Temozolomide Resistance in Smoking-Related Bladder Cancer through TNFAIP6-Mediated Post-Translational Modifications.

Background: Lung adenocarcinoma (LUAD) and bladder cancer (BLCA) are two major cancers that have high incidence and mortality worldwide and are particularly exacerbated by smoking, which is a primary risk factor that influences cancer progression through genetic and immune pathways. Temozolomide (TMZ), a chemotherapeutic agent, is often used to treat various cancers, including brain tumours, and is known to induce DNA damage via methylation. This study aims to identify key smoking-related genes, particularly TNFAIP6, and explore their mechanisms in LUAD and BLCA, focusing on their prognostic value, role in cancer progression, immune regulation, and response to TMZ.

Methods: Bayesian colocalisation and pan-cancer differential analyses identified 14 key genes, including TNFAIP6. Pan-cancer survival and clinical stage analyses were performed using The Cancer Genome Atlas (TCGA) data. TNFAIP6's functional role in cancer stages, smoking status, immune infiltration and its effect on TMZ resistance was analysed through statistical tests, gene set enrichment analysis (GSEA) and gene set variation analysis (GSVA). Laboratory experiments were conducted to assess TNFAIP6's influence on cell proliferation, apoptosis, epithelial-mesenchymal transition (EMT) markers, oxidative stress and TMZ-induced post-translational modifications (PTMs).

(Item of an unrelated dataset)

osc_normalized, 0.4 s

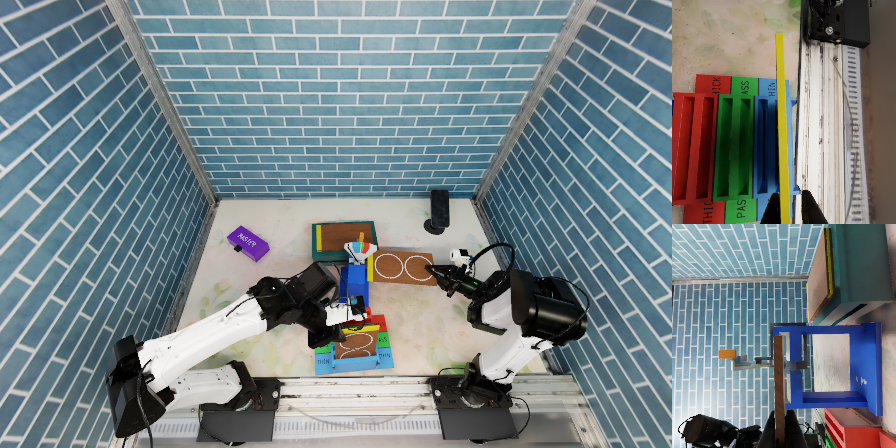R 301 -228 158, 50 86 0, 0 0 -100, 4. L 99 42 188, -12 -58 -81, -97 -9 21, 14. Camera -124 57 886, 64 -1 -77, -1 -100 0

Results: TNFAIP6 was significantly upregulated in LUAD and BLCA and linked to poorer prognosis, especially in smokers. High TNFAIP6 expression was associated with pro-inflammatory pathways and immune suppression in the tumour microenvironment. Moreover, TMZ treatment induced considerable PTMs in TNFAIP6, promoting resistance to the drug, which was confirmed by functional assays showing increased cell viability and migration in TNFAIP6-overexpressing cells.

Conclusions: TNFAIP6 is a key biomarker of poor prognosis in smoking-related cancers. Interestingly, silencing TNFAIP6 both inhibits TMZ's anticancer effects and underscores its potential role in immune regulation, highlighting the paradoxical value of TNFAIP6 in developing novel therapeutic strategies, including combination therapies.